Comment by sosodev
5 hours ago
The problem with this question is that it encompasses a huge spectrum of capabilities and expectations. If you can only run an 8B model and expect it to be good at vibe coding / one shotting things you're going to have a bad time.
If you're able to run a model on the scale of ~30B, you can find that with a reasonably scoped and well defined task they do very well. I've found both Gemma4-31B and Qwen3.6-27B to be the best in this range at the moment. You can swap in the MoE models for faster inference, but they are noticeably worse at most tasks. They can one-shot / vibe code tasks with small scope, but still do much better with guidance.
If you really want frontier-like capabilities, you'll probably need at least 128GB of memory and either huge compute or a lot of patience. Most people just don't have either the money or the patience to make these local models work.
The patience required for local model usage goes far beyond just waiting for tokens though. It takes a lot of effort to get things configured and working properly for your workflow and hardware.

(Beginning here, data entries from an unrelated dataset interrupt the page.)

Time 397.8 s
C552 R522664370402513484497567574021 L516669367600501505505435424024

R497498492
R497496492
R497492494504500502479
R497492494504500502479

My experience with smaller models, in this case specifically GPT 5.4 Mini, is that they cannot two-shot moving a 10-20 line code change to another file without modifying it and introducing bugs.
I did not expect perfect reliability, but I thought they could at least get it right on the second attempt once you point out the difference. No such luck, it confidently tells you that now the code is the same, with yet another subtle bug added in the difference.
I don't know what work one would need to do where these garbage-class models would be adequate. Maybe they can masquerade as competent for a few minutes, but in the end the results simply are not right. At best they are suitable for a smarter search or autocomplete, in my opinion.
I use Gemma 4 26B A4B on my Macbook (M4 Pro, 48 GB RAM) to study Rust (and ask other myriad questions). I don't trust it to do a good job in an IDE/harness to one-shot anything but the most trivial of changes. Still, it's fast and good enough that it could handle being a "co-pilot" on small to medium context tasks where you've got your hands on the wheel and your eyes on the road — and are driving under the speed limit. That's remarkable given where we were a couple of years ago.
I don't think I'd be using AI to code at all if this weren't the case. (I don't want to feel stunted or stuck just from losing my internet connection.)